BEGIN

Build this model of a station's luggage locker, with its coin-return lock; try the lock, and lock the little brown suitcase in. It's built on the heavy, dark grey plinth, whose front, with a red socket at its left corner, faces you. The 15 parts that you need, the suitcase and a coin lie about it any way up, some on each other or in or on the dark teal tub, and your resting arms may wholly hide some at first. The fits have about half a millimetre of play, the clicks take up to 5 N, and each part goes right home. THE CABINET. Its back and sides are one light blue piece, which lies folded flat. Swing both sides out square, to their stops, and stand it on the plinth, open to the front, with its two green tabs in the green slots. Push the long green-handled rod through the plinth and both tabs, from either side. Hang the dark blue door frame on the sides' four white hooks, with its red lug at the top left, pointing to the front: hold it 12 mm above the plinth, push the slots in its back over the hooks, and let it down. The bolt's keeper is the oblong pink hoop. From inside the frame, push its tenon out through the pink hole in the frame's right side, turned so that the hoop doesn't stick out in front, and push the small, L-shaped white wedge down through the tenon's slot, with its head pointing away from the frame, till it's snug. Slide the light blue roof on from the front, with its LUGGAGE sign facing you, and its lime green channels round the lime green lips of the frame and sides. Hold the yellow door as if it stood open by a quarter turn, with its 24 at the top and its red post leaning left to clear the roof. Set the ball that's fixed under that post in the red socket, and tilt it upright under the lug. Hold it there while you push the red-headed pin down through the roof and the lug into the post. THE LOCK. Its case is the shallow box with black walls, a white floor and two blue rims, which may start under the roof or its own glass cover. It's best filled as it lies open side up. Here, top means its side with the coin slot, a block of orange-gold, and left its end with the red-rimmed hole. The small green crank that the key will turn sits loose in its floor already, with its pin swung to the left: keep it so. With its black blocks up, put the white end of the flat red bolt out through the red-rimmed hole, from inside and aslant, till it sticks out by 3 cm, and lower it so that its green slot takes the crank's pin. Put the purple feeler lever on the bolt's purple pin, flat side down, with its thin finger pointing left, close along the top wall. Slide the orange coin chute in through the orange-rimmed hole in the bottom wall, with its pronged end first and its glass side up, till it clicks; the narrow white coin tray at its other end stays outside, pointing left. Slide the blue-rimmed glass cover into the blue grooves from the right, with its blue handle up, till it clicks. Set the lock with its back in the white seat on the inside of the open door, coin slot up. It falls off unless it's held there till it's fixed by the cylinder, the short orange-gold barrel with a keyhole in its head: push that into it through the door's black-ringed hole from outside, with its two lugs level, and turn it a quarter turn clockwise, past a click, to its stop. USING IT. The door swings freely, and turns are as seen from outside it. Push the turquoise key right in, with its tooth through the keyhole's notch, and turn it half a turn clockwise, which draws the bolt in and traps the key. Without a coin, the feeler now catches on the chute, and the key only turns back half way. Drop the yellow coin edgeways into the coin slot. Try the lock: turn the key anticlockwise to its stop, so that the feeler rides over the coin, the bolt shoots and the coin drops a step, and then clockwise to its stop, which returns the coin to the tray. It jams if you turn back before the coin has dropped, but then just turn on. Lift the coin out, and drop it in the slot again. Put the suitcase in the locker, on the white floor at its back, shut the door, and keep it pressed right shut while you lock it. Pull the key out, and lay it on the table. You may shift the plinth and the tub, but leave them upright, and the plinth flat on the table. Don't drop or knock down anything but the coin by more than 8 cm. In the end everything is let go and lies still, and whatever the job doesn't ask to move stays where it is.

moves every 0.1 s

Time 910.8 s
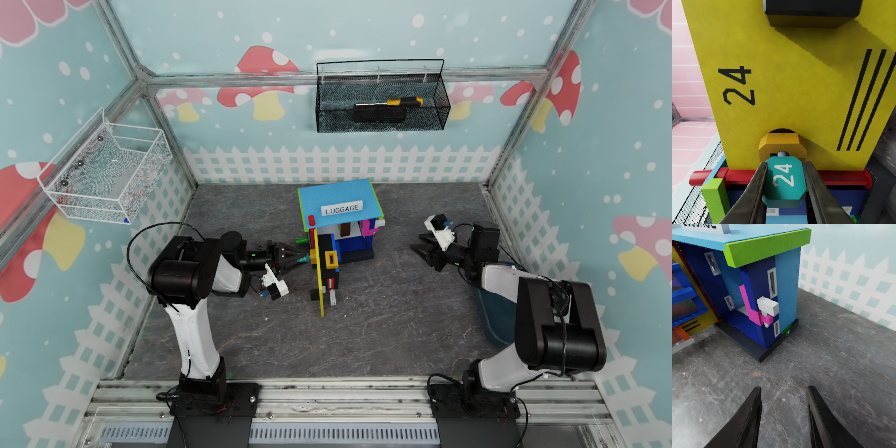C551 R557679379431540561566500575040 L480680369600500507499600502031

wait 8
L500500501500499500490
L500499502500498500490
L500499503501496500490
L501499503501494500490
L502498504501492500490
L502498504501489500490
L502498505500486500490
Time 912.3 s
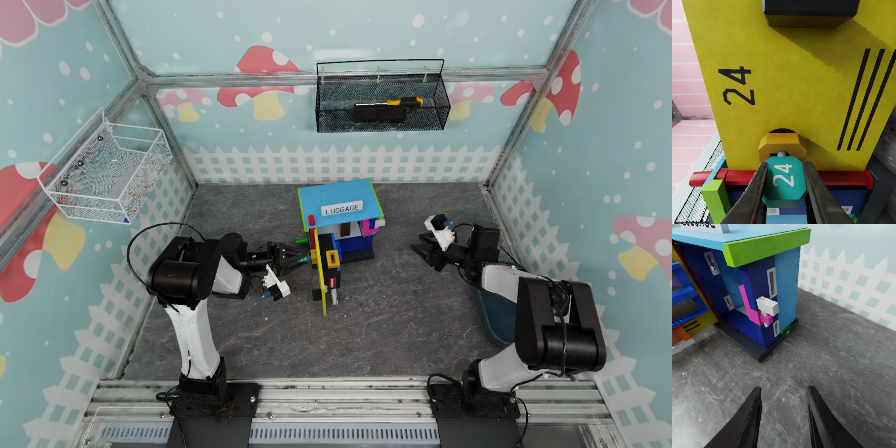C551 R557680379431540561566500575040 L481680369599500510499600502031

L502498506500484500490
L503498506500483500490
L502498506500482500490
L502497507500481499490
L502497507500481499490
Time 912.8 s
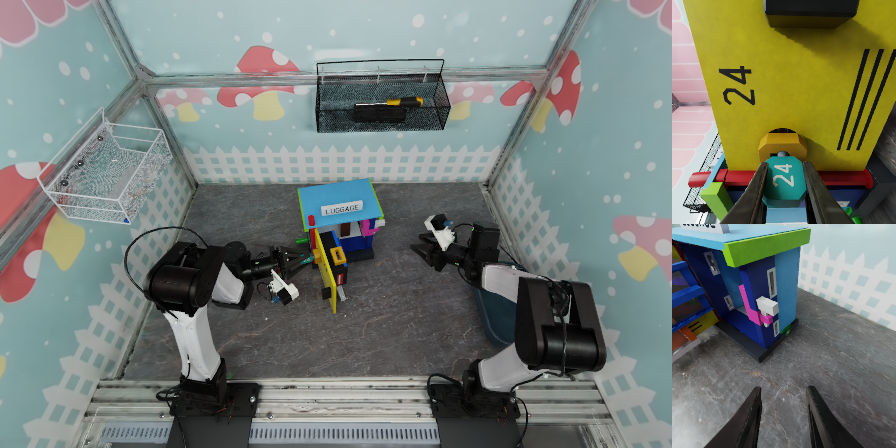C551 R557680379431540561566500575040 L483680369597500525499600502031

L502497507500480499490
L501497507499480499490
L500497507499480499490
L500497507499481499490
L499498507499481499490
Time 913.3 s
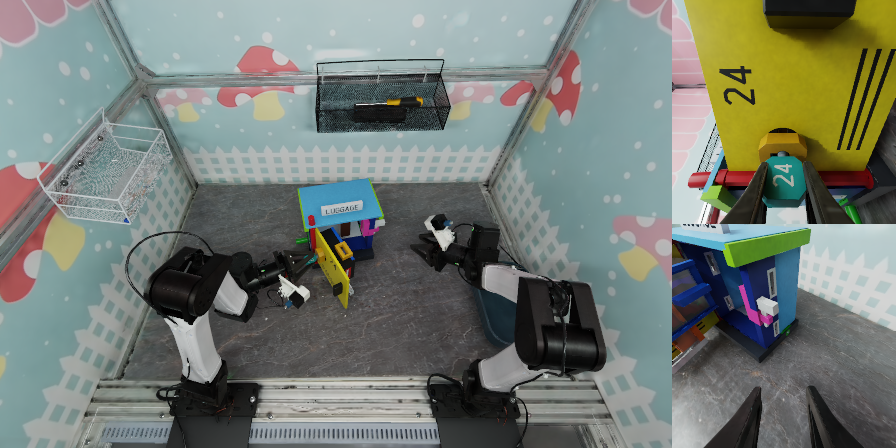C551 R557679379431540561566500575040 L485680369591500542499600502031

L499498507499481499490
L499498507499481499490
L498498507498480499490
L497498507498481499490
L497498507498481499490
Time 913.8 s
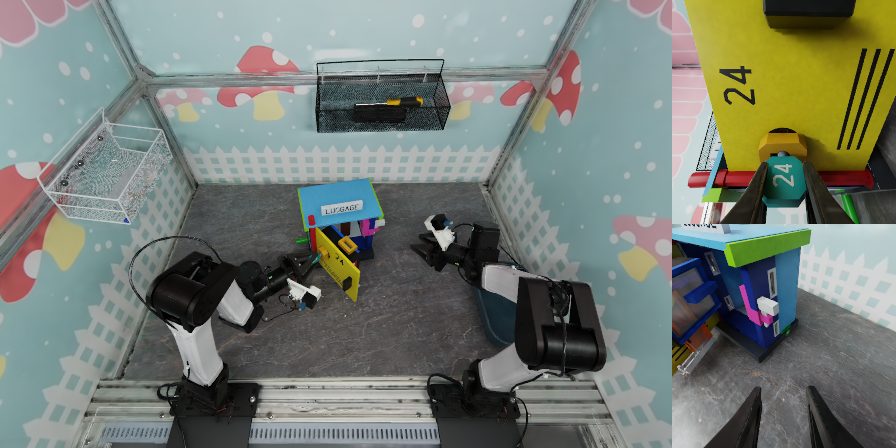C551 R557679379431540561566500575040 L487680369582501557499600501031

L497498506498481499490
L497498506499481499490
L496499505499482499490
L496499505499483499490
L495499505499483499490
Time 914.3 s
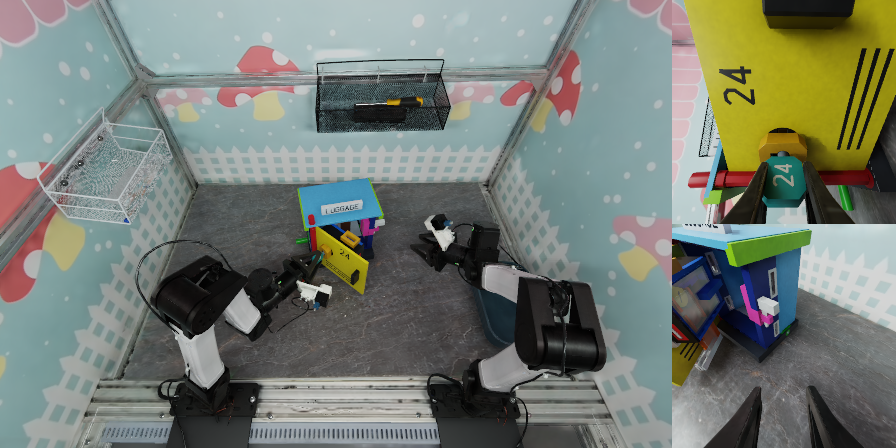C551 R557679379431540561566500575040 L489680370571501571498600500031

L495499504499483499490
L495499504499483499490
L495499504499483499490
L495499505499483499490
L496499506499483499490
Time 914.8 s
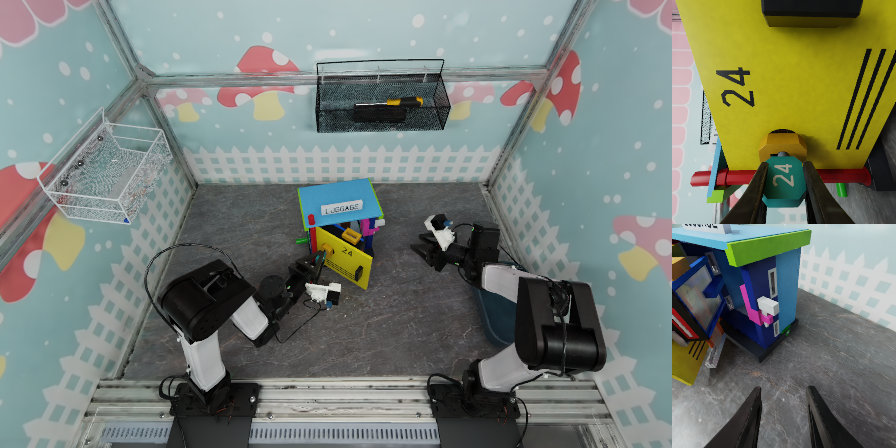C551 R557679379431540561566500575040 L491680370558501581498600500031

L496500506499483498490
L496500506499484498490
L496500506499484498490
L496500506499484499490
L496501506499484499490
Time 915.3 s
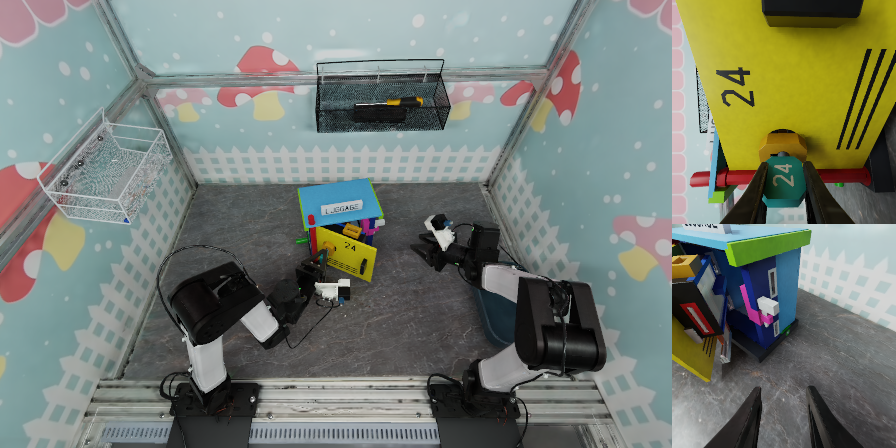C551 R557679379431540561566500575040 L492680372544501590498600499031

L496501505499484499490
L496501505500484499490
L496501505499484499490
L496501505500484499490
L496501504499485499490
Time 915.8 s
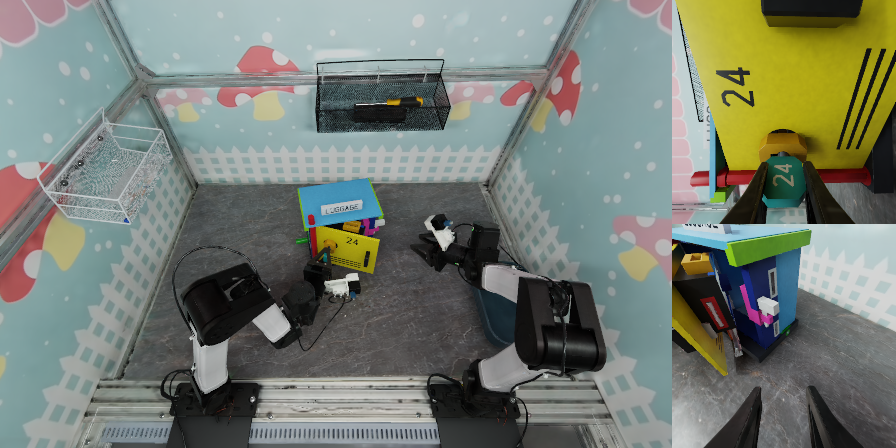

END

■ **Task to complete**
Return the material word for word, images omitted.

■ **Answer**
Build this model of a station's luggage locker, with its coin-return lock; try the lock, and lock the little brown suitcase in. It's built on the heavy, dark grey plinth, whose front, with a red socket at its left corner, faces you. The 15 parts that you need, the suitcase and a coin lie about it any way up, some on each other or in or on the dark teal tub, and your resting arms may wholly hide some at first. The fits have about half a millimetre of play, the clicks take up to 5 N, and each part goes right home. THE CABINET. Its back and sides are one light blue piece, which lies folded flat. Swing both sides out square, to their stops, and stand it on the plinth, open to the front, with its two green tabs in the green slots. Push the long green-handled rod through the plinth and both tabs, from either side. Hang the dark blue door frame on the sides' four white hooks, with its red lug at the top left, pointing to the front: hold it 12 mm above the plinth, push the slots in its back over the hooks, and let it down. The bolt's keeper is the oblong pink hoop. From inside the frame, push its tenon out through the pink hole in the frame's right side, turned so that the hoop doesn't stick out in front, and push the small, L-shaped white wedge down through the tenon's slot, with its head pointing away from the frame, till it's snug. Slide the light blue roof on from the front, with its LUGGAGE sign facing you, and its lime green channels round the lime green lips of the frame and sides. Hold the yellow door as if it stood open by a quarter turn, with its 24 at the top and its red post leaning left to clear the roof. Set the ball that's fixed under that post in the red socket, and tilt it upright under the lug. Hold it there while you push the red-headed pin down through the roof and the lug into the post. THE LOCK. Its case is the shallow box with black walls, a white floor and two blue rims, which may start under the roof or its own glass cover. It's best filled as it lies open side up. Here, top means its side with the coin slot, a block of orange-gold, and left its end with the red-rimmed hole. The small green crank that the key will turn sits loose in its floor already, with its pin swung to the left: keep it so. With its black blocks up, put the white end of the flat red bolt out through the red-rimmed hole, from inside and aslant, till it sticks out by 3 cm, and lower it so that its green slot takes the crank's pin. Put the purple feeler lever on the bolt's purple pin, flat side down, with its thin finger pointing left, close along the top wall. Slide the orange coin chute in through the orange-rimmed hole in the bottom wall, with its pronged end first and its glass side up, till it clicks; the narrow white coin tray at its other end stays outside, pointing left. Slide the blue-rimmed glass cover into the blue grooves from the right, with its blue handle up, till it clicks. Set the lock with its back in the white seat on the inside of the open door, coin slot up. It falls off unless it's held there till it's fixed by the cylinder, the short orange-gold barrel with a keyhole in its head: push that into it through the door's black-ringed hole from outside, with its two lugs level, and turn it a quarter turn clockwise, past a click, to its stop. USING IT. The door swings freely, and turns are as seen from outside it. Push the turquoise key right in, with its tooth through the keyhole's notch, and turn it half a turn clockwise, which draws the bolt in and traps the key. Without a coin, the feeler now catches on the chute, and the key only turns back half way. Drop the yellow coin edgeways into the coin slot. Try the lock: turn the key anticlockwise to its stop, so that the feeler rides over the coin, the bolt shoots and the coin drops a step, and then clockwise to its stop, which returns the coin to the tray. It jams if you turn back before the coin has dropped, but then just turn on. Lift the coin out, and drop it in the slot again. Put the suitcase in the locker, on the white floor at its back, shut the door, and keep it pressed right shut while you lock it. Pull the key out, and lay it on the table. You may shift the plinth and the tub, but leave them upright, and the plinth flat on the table. Don't drop or knock down anything but the coin by more than 8 cm. In the end everything is let go and lies still, and whatever the job doesn't ask to move stays where it is.

moves every 0.1 s

Time 910.8 s
C551 R557679379431540561566500575040 L480680369600500507499600502031

wait 8
L500500501500499500490
L500499502500498500490
L500499503501496500490
L501499503501494500490
L502498504501492500490
L502498504501489500490
L502498505500486500490
Time 912.3 s
C551 R557680379431540561566500575040 L481680369599500510499600502031

L502498506500484500490
L503498506500483500490
L502498506500482500490
L502497507500481499490
L502497507500481499490
Time 912.8 s
C551 R557680379431540561566500575040 L483680369597500525499600502031

L502497507500480499490
L501497507499480499490
L500497507499480499490
L500497507499481499490
L499498507499481499490
Time 913.3 s
C551 R557679379431540561566500575040 L485680369591500542499600502031

L499498507499481499490
L499498507499481499490
L498498507498480499490
L497498507498481499490
L497498507498481499490
Time 913.8 s
C551 R557679379431540561566500575040 L487680369582501557499600501031

L497498506498481499490
L497498506499481499490
L496499505499482499490
L496499505499483499490
L495499505499483499490
Time 914.3 s
C551 R557679379431540561566500575040 L489680370571501571498600500031

L495499504499483499490
L495499504499483499490
L495499504499483499490
L495499505499483499490
L496499506499483499490
Time 914.8 s
C551 R557679379431540561566500575040 L491680370558501581498600500031

L496500506499483498490
L496500506499484498490
L496500506499484498490
L496500506499484499490
L496501506499484499490
Time 915.3 s
C551 R557679379431540561566500575040 L492680372544501590498600499031

L496501505499484499490
L496501505500484499490
L496501505499484499490
L496501505500484499490
L496501504499485499490
Time 915.8 s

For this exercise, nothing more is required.